In divorce mediation, housing expenses represent the costs of maintaining a home for the children at each parent’s residence. These expenses typically include rent or mortgage payments, municipal taxes, water, electricity, and other essential costs related to keeping up the home(s) where the children live.
Often, during mediation, couples find it easier to clearly define these housing expenses as part of child support. This approach has many benefits because it allows both parents to develop a comprehensive budget that includes their shared and individual expenses, ensuring that they can continue to care for their children after the divorce while maintaining their own financial well-being.
Three Key Questions to Calculate Housing Expenses:
- What is the parenting schedule for the children?
- What are the ongoing housing expenses?
- What is the monthly mortgage or rent payment for the home where the children reside?
Once these questions are answered, it becomes easier to create a solution that works for both parents. This process includes discussing what living conditions the parents will need in their individual homes after the divorce and what the children will need in each home. After identifying the goals and necessities for each home, and calculating the objective housing needs for the children based on the parenting schedule, creative solutions can be developed. These solutions will help ensure that both parents and their children have a comfortable living situation that meets their needs and fits within the parents’ financial capabilities.

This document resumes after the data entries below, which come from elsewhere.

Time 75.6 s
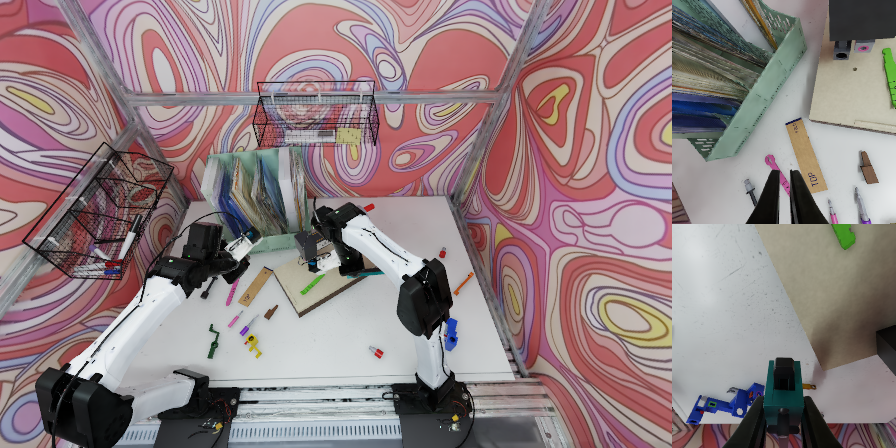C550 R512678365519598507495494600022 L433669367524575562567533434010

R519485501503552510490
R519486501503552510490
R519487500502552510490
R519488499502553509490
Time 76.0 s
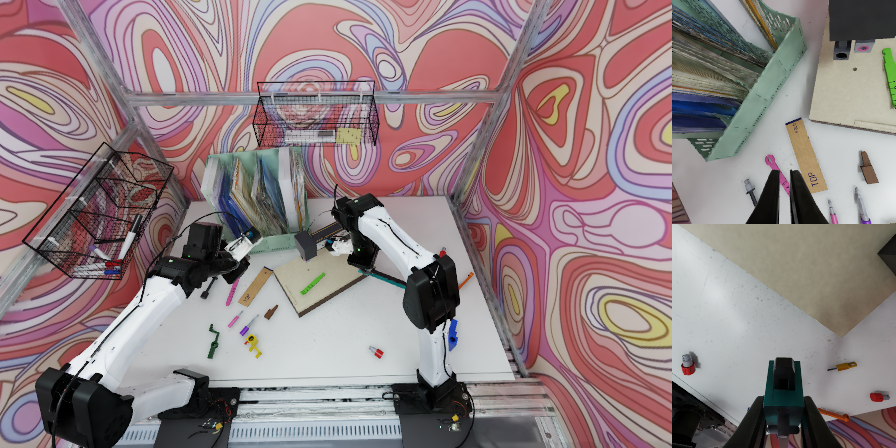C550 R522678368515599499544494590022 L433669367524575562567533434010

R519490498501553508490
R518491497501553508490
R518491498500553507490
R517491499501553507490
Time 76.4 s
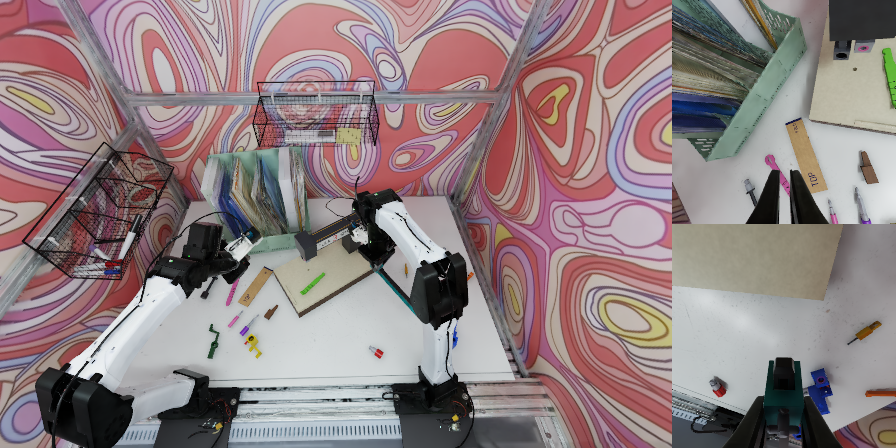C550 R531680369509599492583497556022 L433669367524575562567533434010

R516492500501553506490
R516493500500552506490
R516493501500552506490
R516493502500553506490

A Case Study: Creative Solutions in Divorce Mediation
In one of my most interesting cases, I worked with a couple who had four children and agreed to equal parenting time. The mother was staying in the shared home, which had a mortgage covering 65% of the property’s value. Initially, the parents wanted the mother to buy the father’s share of the house. However, the property was due for a substantial increase in value due to an upcoming urban renewal project (known as Tama 38). The goal of the mediation was to find a way for the father to afford reasonable rent while continuing to contribute to the shared home’s mortgage.
The combined income of both parents was 13,500 NIS per month, which made it difficult to cover rent for the father, the mortgage for the shared home, child support, and their personal expenses. Additionally, they had not yet factored in the extra housing expenses for the father’s rented home.
The creative solution came with the help of the parents’ families. After understanding the financial challenges and the future potential of the shared home, the father’s parents agreed to provide him with an initial sum to help him secure a mortgage for a new house near the shared home. This not only reduced his housing costs (as the new mortgage payments were 50% lower than what he would have paid in rent) but also ensured that his rights to the shared home were protected. He would also benefit from the increased value of the shared home once the Tama 38 project was completed.
In the end, the father continued paying half of the mortgage for the shared home and began paying the mortgage for his own home, which was significantly more affordable than renting. He would also receive half of the shared home’s value once the urban renewal project was finished.
The Value of Creative Thinking in Mediation
This case highlights the power of creative thinking and using all available resources during mediation. By exploring every option, the couple was able to meet both of their needs and create a sustainable solution for their family.